Aus dem Un­ga­ri­schen von Laszlo Kornitzer und Ingrid Krüger
Rowohlt Taschen­buch 2005, 142 Sei­ten
ISBN 3 499 24156 0

Keseru, Lektor in ei­nem Bu­da­pes­ter Ver­lag, steht am Fens­ter sei­ner Woh­nung und be­ob­ach­tet Ob­dach­lo­se, die auf ei­ner Bank auf der an­de­ren Stra­ßen­sei­te la­gern. Er fragt sich, wo­her sein immer wie­der­keh­ren­des vo­yeu­ris­ti­sches In­te­res­se kommt und ver­mu­tet, dass er sein ei­ge­nes Leben bes­ser be­grei­fen könn­te, wüss­te er den Grund. Er wen­det sich sei­nem Schreib­tisch zu und liest im Ma­nu­skript ei­nes Thea­ter­stücks mit dem Titel "Li­qui­da­tion. Ko­mö­die in drei Ak­ten". Das Manuskript ist Teil des Nach­las­ses seines Freun­des und Mentors B., der sich zu­vor mit ei­ner Über­dosis Mor­phi­um ums Leben ge­bracht hat­te. Das Stück be­schreibt Sze­nen und Ge­sprä­che, die auf sehr ähn­li­che Wei­se spä­ter tat­säch­lich statt­ge­fun­den ha­ben. Keseru selbst er­scheint in dem Stück als der, der er ist und der nach dem Tod des Freundes den li­te­ra­ri­schen Nach­lass an sich bringt, um ihn vor dem Zugriff der Polizei zu be­wah­ren. Er staunt über die Ge­nau­ig­keit, mit der B. seine Mit­ar­bei­ter und Freunde in Zu­kunft han­deln und re­den lässt und fragt sich, ob er selbst den Text viel­leicht als Vor­la­ge für sein ei­ge­nes Han­deln be­trach­tet hat.

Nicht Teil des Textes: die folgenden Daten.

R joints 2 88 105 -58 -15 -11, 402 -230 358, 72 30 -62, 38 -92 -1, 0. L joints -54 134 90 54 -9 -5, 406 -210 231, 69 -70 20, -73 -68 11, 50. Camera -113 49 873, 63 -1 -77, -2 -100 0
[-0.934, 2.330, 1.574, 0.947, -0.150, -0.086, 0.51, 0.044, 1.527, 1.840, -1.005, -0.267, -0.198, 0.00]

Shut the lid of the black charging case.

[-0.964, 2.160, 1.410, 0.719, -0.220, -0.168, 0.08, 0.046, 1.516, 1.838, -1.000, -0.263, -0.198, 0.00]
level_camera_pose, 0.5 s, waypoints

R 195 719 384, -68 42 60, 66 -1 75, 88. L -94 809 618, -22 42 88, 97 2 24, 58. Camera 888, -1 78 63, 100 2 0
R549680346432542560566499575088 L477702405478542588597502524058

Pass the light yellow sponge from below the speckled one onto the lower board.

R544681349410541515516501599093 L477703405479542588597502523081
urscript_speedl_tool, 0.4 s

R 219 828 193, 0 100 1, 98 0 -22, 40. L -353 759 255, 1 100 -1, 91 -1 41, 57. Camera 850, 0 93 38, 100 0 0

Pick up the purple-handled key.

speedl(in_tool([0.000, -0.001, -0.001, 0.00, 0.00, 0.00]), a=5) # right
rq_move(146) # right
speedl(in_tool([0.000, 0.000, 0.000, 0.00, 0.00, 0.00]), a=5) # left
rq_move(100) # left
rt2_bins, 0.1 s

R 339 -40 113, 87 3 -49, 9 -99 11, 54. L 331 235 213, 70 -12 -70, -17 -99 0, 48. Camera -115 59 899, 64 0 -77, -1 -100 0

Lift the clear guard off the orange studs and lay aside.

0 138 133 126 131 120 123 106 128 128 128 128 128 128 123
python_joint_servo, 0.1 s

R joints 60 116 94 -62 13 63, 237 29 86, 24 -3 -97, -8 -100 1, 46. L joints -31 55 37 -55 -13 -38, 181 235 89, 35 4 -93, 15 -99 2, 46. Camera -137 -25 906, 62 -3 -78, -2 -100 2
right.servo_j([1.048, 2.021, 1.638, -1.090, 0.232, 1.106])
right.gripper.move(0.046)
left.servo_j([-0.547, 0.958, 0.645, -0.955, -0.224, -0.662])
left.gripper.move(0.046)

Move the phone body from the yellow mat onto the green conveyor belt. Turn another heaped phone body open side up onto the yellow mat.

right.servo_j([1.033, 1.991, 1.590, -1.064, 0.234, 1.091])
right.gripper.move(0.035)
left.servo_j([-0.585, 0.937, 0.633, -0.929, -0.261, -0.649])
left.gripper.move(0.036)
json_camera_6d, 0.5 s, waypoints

B. war Ende 1944 in Ausch­witz Bir­ke­nau ge­bo­ren wor­den, nach dem Krieg kam er in ein Wai­sen­haus, aus dem er floh. Spä­ter arbeitete er in dem sel­ben Verlag wie Ke­se­ru als Lek­tor für fremd­spra­chi­ge Li­te­ra­tur. Er lebt zu­rück­ge­zo­gen, en­ga­giert sich für nichts, schreibt. Sei­ne Frau (Judit) trennt sich von ihm, hei­ra­tet spä­ter wie­der; sie ar­bei­tet als Ärz­tin in ei­nem Kran­ken­haus. Sá­ra, die eben­falls in dem Ver­lag ar­bei­tet, wird seine letz­te Ge­lieb­te. Sie fin­det ihn, nach­dem er durch die Über­dosis Mor­phi­um ums Le­ben ge­kom­men war.

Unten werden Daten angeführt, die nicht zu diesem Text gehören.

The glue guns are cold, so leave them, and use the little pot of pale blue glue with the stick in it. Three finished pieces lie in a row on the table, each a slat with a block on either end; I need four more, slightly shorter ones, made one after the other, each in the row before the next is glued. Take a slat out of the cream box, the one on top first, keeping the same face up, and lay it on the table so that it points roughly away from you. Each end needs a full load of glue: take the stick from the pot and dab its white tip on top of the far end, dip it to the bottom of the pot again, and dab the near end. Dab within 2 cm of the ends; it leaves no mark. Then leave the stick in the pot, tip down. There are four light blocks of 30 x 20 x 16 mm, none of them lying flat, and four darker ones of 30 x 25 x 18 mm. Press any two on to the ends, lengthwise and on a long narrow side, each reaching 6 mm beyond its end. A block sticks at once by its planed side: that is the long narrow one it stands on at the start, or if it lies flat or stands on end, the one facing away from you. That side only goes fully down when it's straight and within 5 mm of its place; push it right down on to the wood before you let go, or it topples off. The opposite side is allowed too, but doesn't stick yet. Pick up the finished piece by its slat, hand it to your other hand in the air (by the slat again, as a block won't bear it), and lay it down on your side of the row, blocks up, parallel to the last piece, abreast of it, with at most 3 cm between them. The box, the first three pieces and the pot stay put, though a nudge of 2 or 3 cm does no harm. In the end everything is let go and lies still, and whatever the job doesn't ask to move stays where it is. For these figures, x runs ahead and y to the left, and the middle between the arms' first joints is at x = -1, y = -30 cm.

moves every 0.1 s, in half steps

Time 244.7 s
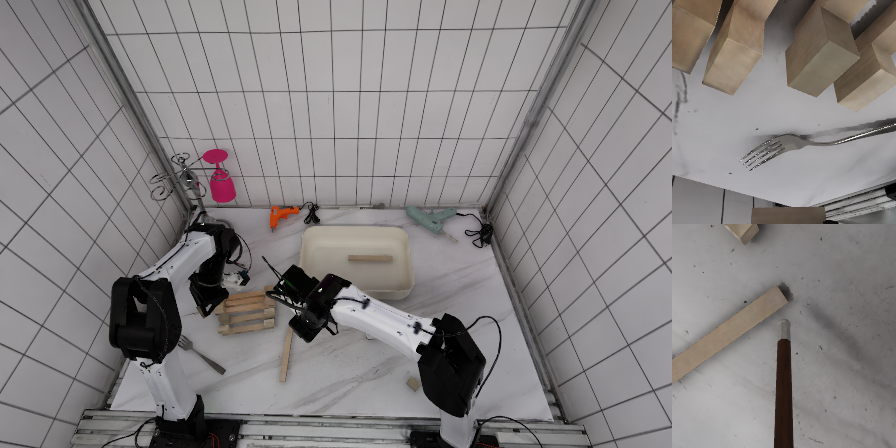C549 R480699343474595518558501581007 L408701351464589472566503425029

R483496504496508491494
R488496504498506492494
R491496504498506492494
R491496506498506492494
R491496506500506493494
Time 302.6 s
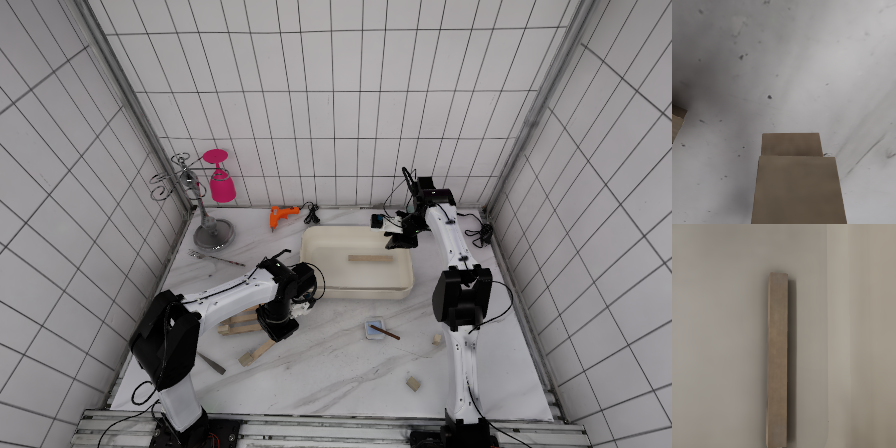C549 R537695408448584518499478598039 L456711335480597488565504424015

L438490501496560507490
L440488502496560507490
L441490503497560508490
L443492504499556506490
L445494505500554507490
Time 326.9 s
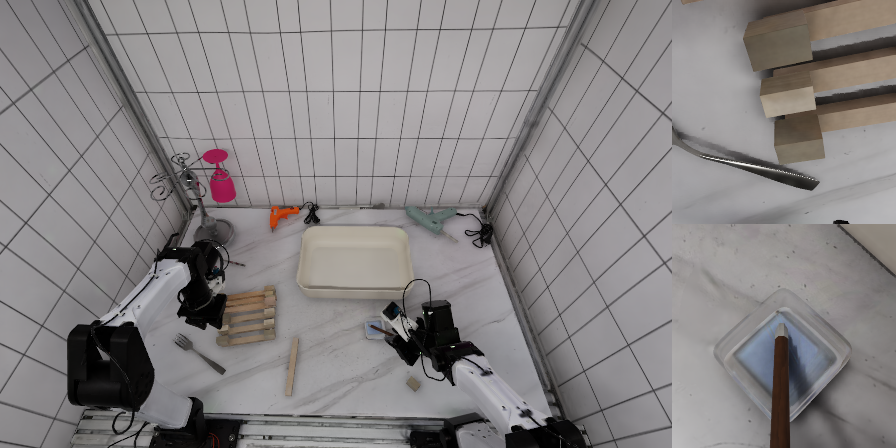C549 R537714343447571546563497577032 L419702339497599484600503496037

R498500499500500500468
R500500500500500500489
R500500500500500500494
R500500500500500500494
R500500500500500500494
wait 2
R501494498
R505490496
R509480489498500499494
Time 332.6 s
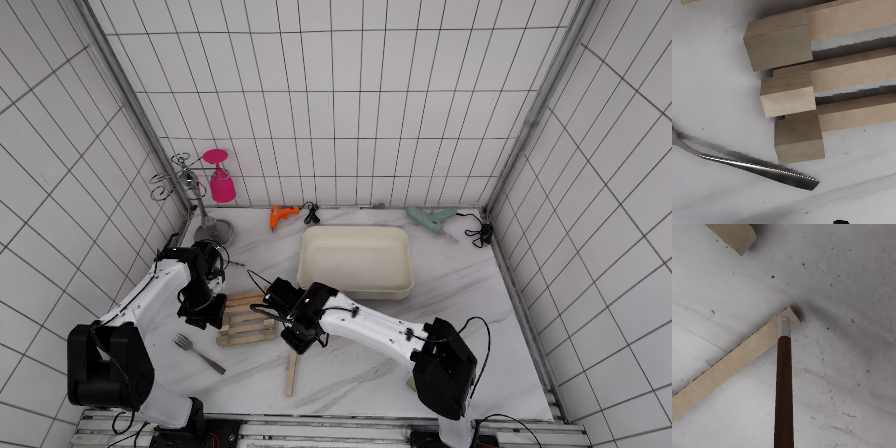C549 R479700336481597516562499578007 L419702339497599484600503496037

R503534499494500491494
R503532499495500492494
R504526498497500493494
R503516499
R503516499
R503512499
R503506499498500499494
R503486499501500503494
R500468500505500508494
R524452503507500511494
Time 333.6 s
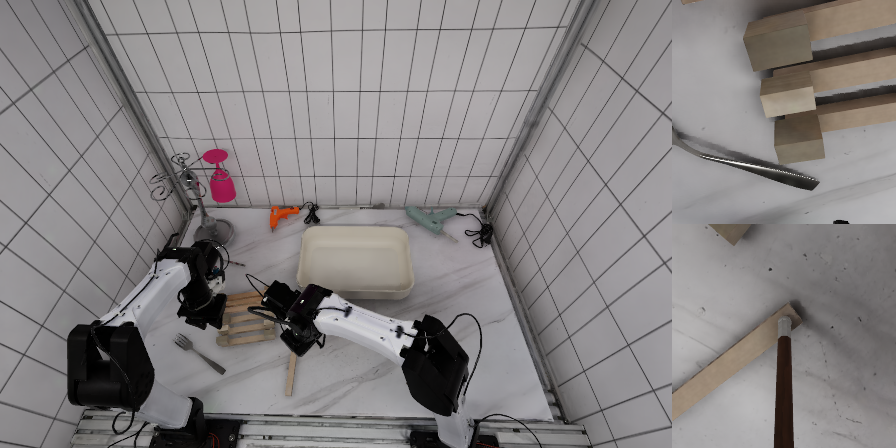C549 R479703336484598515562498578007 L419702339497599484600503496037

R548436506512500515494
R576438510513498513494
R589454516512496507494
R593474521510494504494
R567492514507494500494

1999, der ge­sell­schaft­liche Wan­del im ehe­ma­li­gen Ost­block hat viele Un­ge­wiss­hei­ten mit sich ge­bracht, Hoff­nun­gen sind zu Illusionen ge­wor­den, Be­trie­be sind ge­schlos­sen wor­den, der Ver­lag ist ebenfalls li­qui­diert worden, und Ke­se­ru denkt noch im­mer da­rü­ber nach, den Nach­lass sei­nes Freun­des zu ver­öf­fent­li­chen. Aber es gibt ei­ne Leer­stel­le in die­sem Nach­lass, et­was fehlt, da ist er sich sicher. Ein Ro­man, über den B. im­mer wie­der mal An­deu­tun­gen ge­macht hat, aber im­mer ge­leug­net hat, dass es ihn gibt. Die Su­che da­nach wird zu ei­ner Ob­ses­si­on.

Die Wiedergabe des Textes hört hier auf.